20 years ago, my last stint as a coder-for-hire was for government, and it was an eye-opener. My partner and I were billing between $20k and $30k a month, because that's what they were accustomed to paying. (This was 20 years ago, when coders in the private sector made between $40K and $80K a year.)
I felt like a thief. Oh, I cashed the checks, but I was always a little uncomfortable with it.
We worked on that project for three years. By the time we ultimately turned the software over to them and their in-house programmer, we'd charged them about $1.5 million. 99% of that was take-home profit for just two guys. (If only I'd been buying musical instruments with that money...but I didn't. I bought a boat, new cars, a new house, property overseas, furniture and jewelry. And paid a bundle to Uncle Sam in taxes.)
Then my conscience was allayed when we found out that another consultancy had written a nearly-identical application for another government agency. They'd taken 5 years, billed $5 million, and the program still didn't work. I started looking around and found many similar examples. This was around the time that the new Denver airport was unable to open because of software issues with the baggage-handling system. Millions paid out, nothing usable in return. Boondoggles like that were rampant. At least, I told myself,
our software worked.
But I completely understood why those expensive, failed projects were the norm. They were managed by elected officials and lifetime bureaucrats unqualified to be project managers. There was no motivation to be frugal (forget what you read in the papers, government is not broke and never will be). Requirements changed daily. Sometimes major portions of the program had to be rewritten due to new legislation. More often, department heads just changed their minds about how it should work. Imagine building a house while a committee of untrained architects changed the specs every morning, where they might decide it needed to face east, not south,
after the foundation was poured.
The most important part of the process was meetings. Lots of meetings, and make sure everybody's there, whether they need to be or not. We're billing $90 an hour to attend a meeting, but they don't care. Every crazy idea they throw out adds another month of development time, but they don't want to hear that. I try to explain why a bad idea is a bad idea, but get blank stares back. I try to explain why the program calculates dollar amounts in millicents, and get lectured by an accountant that there's no such thing as a millicent. Feel their ire when I explain why you can't just type in anything you want into any field of a data-entry form. Why they have to tell me in advance what they want on a report,
before I design it for them. Ultimately giving in to their demands and letting them completely circumvent data integrity and security measures, and then spending another month cleaning up their dirty data.
Government is by nature inefficient. No government entity has ever managed a project to completion without going over-budget and taking longer than promised. Nobody is ever held accountable. Companies that contract with government, no matter how diligent, end up working the same way. You start thinking of your invoices as a stupidity-tax. Most significant, you stop worrying about software quality and craftsmanship, maintainability and long-term stability. In the end you get kludged-up, fragile spaghetti code that'll continue working for a year if you're lucky.

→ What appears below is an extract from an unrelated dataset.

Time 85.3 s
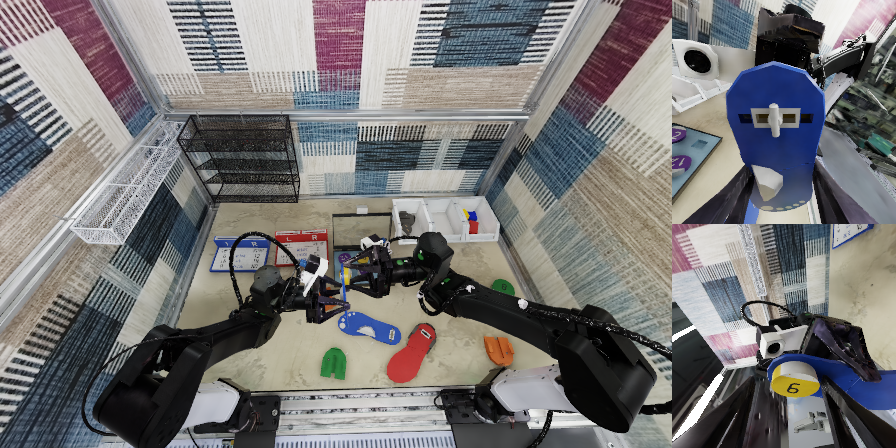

Now, not all government-sponsored software is bad. There are mission-critical applications that absolutely cannot fail, like missile-guidance systems. Many of those projects are spectacularly well-designed and meticulously constructed. But we're talking the big-leagues here, the $100 million and up category. You want it to work, you can have that but you'll pay seriously big bucks for it. But those do not comprise the majority of government projects. Most of them are in the penny-ante range, such as the famous $50 million Obamacare website. They should have let NASA design it - it would have been $500 million but it would have worked flawlessly.
Whew. I really didn't wake up this morning thinking "I need a good rant to start my day". But it pisses me off.